His hands pulled into fists. The power flowed, but he was afraid of Luke, and he was no match for the two of them together. "Mira is mine. She will only be safe with me."

"I don't think that's true," said Luke.

Behind them, back in the garden, Ben laughed. He was playing with the new game Luke had brought over today. Ezra's eyes flicked past her, and she went cold. "How would you feel if someone stole your child right from under you?"

"You need to go now," Leia said, knowing her own anger was never far from her reach, and knowing where that led. "We can make you leave. You know that. I am sorry for what happened, but you will leave now. Do not come back."
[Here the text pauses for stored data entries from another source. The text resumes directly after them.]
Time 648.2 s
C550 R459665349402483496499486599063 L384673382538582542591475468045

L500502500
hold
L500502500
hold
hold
Her first memories were of flying. Grandmother would let her sit up on her lap, holding the controls and guiding her little hands as they glided through the eternal night. She liked to sit cross-legged on the floor with Grandfather as he taught her to spin her toys in the air, and her droid taught her letters and numbers with games, but the whoosh of the ship nosing between the stars was the best of all.

She wanted to spend forever in space, and so did Grandmother, but they couldn't. "She has to grow up around other children."
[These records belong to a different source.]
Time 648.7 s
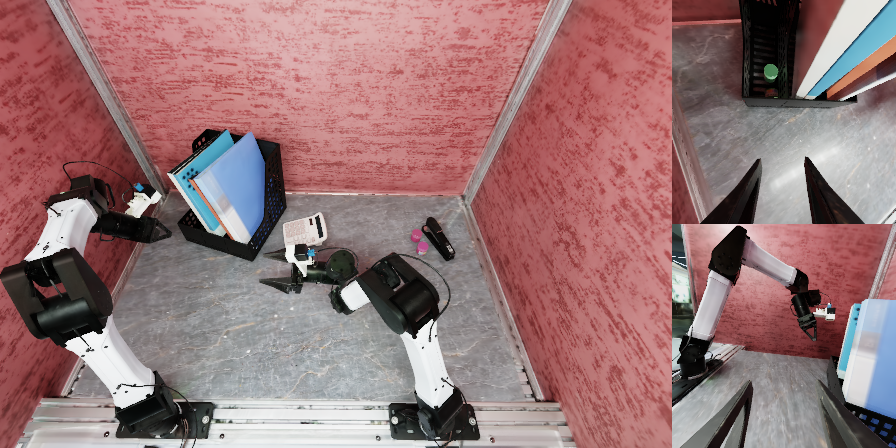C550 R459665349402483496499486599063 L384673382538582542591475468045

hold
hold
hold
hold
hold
"I'll take her on world with me when we stop for supplies," Grandfather said, and it was always him. A blind human with a little human girl drew less attention than Grandmother's species would holding Riya's hand. Grandmother only went alone, or with one of the droids.

"It's safer," she explained, when Riya asked. "Not everyone likes it when humans and non-humans spend time together."

"Why?" It was her favorite word.

"Because some people are silly."

There was more. When her mind was right, she could pick up the things Grandfather didn't say as he helped her memorize which names they were using on the planet they visited today. He worried about being seen, not by silly people, but by dangerous people.

"What's a spy?" she asked him as the droids loaded the last of their supplies.

"Someone who looks for things they shouldn't. Go aboard. I'll finish here."

Every night, she was tucked in, sometimes with a story, sometimes with a song in one of the languages she was learning. Then Grandmother would show her a holo of a pretty girl with bright hair. "This was your mother. She loved you so much." Riya liked those stories the best, even if Grandmother was always sad when she told them.

She wondered if her own hair would grow in blue or pink or white someday, instead of this dull brown which Grandfather couldn't see and Grandmother didn't know what to do with except pull away from her eyes and hope for the best.


"He's found us."

She didn't understand, not the horror on their faces, nor the quick orders Grandmother gave to the droids. "He can't read your minds. If he finds you, you must," she swallowed, "you both must wipe your memory banks of the last six years. All records."

Chopper complained, but Grandmother said, "If you follow any order I have ever given you, follow this one. You have to take her somewhere safe, somewhere Ezra won't find her. There are seven systems with habitable worlds within a day's travel of here. There are ten more you can reach in two days. Choose one and you must not tell us where until the danger is past. He'll be tracking the ship, and you. You have to come back here with us." She stroked his face plate.

Riya trembled, even as Grandfather lifted her and cuddled her and told her not to be frightened, never to be frightened. "We'll come for you as soon as we can." Below the soothing, she could hear other words, as Grandfather thought, "There's a chance he won't kill us both on sight."

Grandmother kissed her face, and told her to listen to AP-5. "We love you very much. Everything will be fine." They left the ship, and Chopper watched them until the hatch closed before going to the controls.

AP-5 took her hand. "Come, Riya," he said. "We will find you somewhere safe."

Grandfather had been teaching her foresight, though, and she knew she would never feel safe again.